The mining is also the main driver of deforestation in the region, and the mercury used to extract gold pollutes waterways, the agency added. 

Expansion

Gold prospecting in the region has expanded since the inauguration of the Interoceanic Highway in 2011, made the area more accessible. The purpose of the only road connection between Brazil and Peru was to boost trade and tourism, but “deforestation could be the biggest result of the highway,” said NASA.

The photo, released publicly earlier this month, was taken on December 24.
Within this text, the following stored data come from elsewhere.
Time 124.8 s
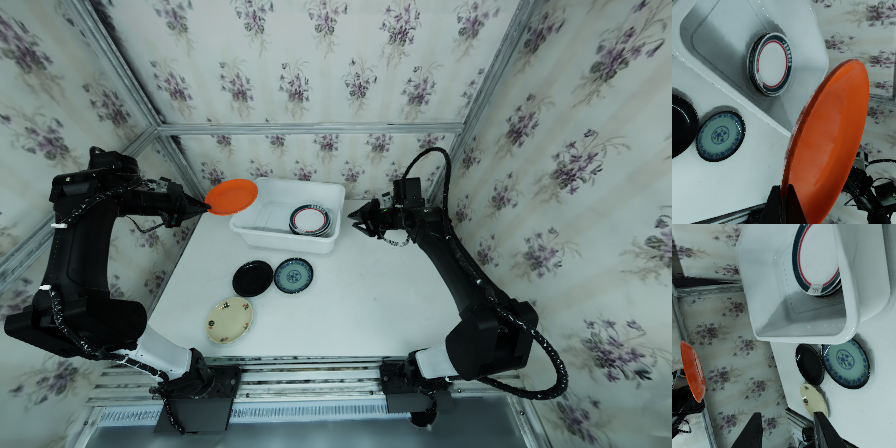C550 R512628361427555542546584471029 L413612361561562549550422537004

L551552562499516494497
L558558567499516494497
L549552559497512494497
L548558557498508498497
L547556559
Madre de Dios is an untouched part of the Amazon approximately the size of the state of South Carolina (in the USA), where macaws and monkeys, jaguars, and butterflies thrive. But while parts of Madre de Dios, such as the Tambopata National Reserve, are protected from mining, hundreds of square kilometers of rainforest in the area have been turned into toxic, tree-less terrain.
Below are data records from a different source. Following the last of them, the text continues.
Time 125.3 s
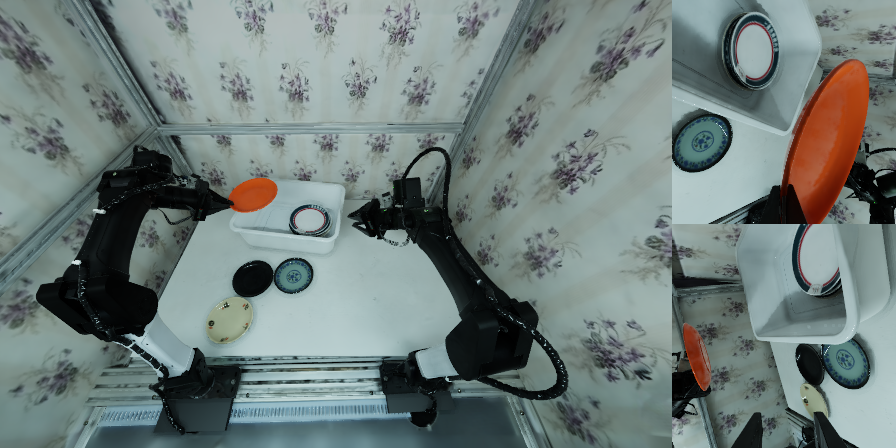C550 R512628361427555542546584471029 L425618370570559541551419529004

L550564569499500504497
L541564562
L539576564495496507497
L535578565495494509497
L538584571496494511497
The increase in the price of gold in recent years has created complete cities in the jungle, with the appearance of brothels and shootings, while tens of thousands of people across the country have joined the modern gold rush.

Desmatamento

In January 2019, a scientific study found that deforestation caused by gold mining destroyed some 22,930 acres of the Peruvian Amazon in 2018, according to the Andean Amazon Monitoring Project group, known as MAAP.
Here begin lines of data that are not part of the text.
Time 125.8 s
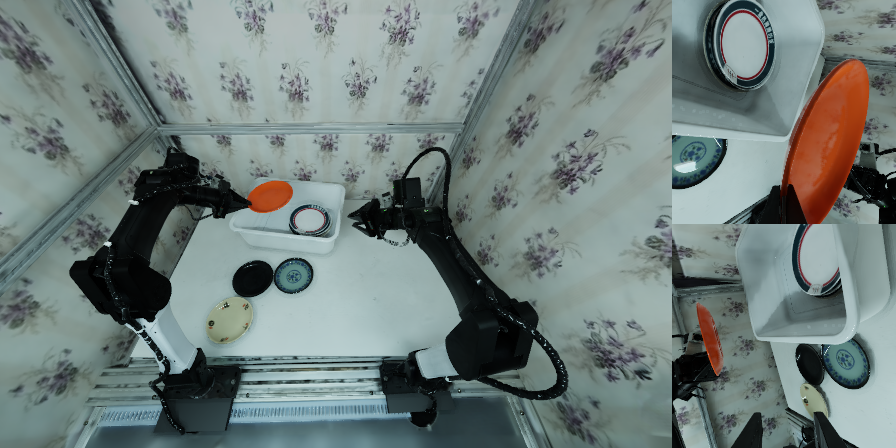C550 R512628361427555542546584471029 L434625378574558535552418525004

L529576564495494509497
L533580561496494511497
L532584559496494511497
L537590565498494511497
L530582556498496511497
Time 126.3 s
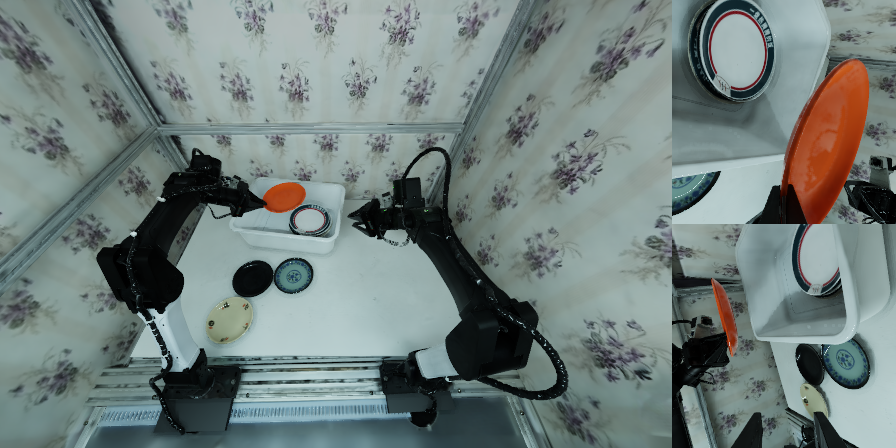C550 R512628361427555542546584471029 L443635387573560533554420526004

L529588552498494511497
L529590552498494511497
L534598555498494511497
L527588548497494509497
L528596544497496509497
Based on research conducted by the Amazon Forest Innovation Center at Wake Forest University, this total is the largest ever recorded since 1985.

Deforestation in 2018 surpassed the previous record of 2017, when an estimate showed that 22,635 acres of forest were cleared by miners, according to MAAP.

This means that, in two years, gold mining has decimated the equivalent of more than 34,000 football fields in the Peruvian Amazon forest, according to the analysis made by MAAP.